Two experiments examined the effect of 5 days of passive exposure to ethanol (or water) on later self-infusion of ethanol or water via surgically implanted intragastric catheters in mouse genotypes previously shown to drink high (C57BL/6J, HAP2) or low (DBA/2J, LAP2) amounts of ethanol in home-cage continuous access two-bottle choice procedures.
Intragastric ethanol self-infusion was affected by both genotype and a history of passive ethanol exposure, with greater intakes in the high drinking genotypes and in groups that received passive exposure to ethanol.
Passive ethanol exposure also increased preference for the flavor that signaled ethanol infusion (S+), eliminating genetic differences in this measure.
The increases in ethanol intake and S+ preference induced by ethanol exposure might have been mediated jointly by development of tolerance to aversive post-absorptive ethanol effects and negative reinforcement due to alleviation of withdrawal.
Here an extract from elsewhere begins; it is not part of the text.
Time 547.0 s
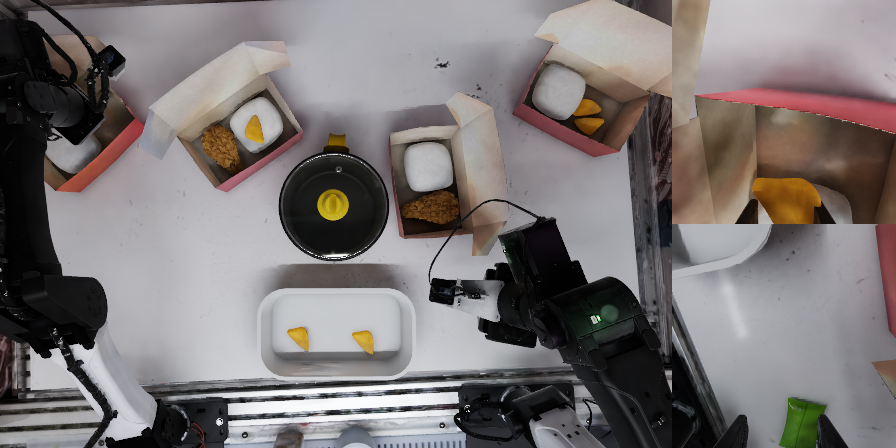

Bout analyses indicated that ethanol exposure increased ethanol self-infusion by increasing the total number of daily bouts rather than by increasing bout size. These analyses also showed that DBA/2J mice infused larger ethanol bouts and a greater percentage of their total intakes in large bouts than C57BL/6J mice.
Overall, these studies suggest that the intragastric self-infusion procedure is a potentially useful new tool for studying genetic and environmental influences on excessive ethanol intake and preference in mice.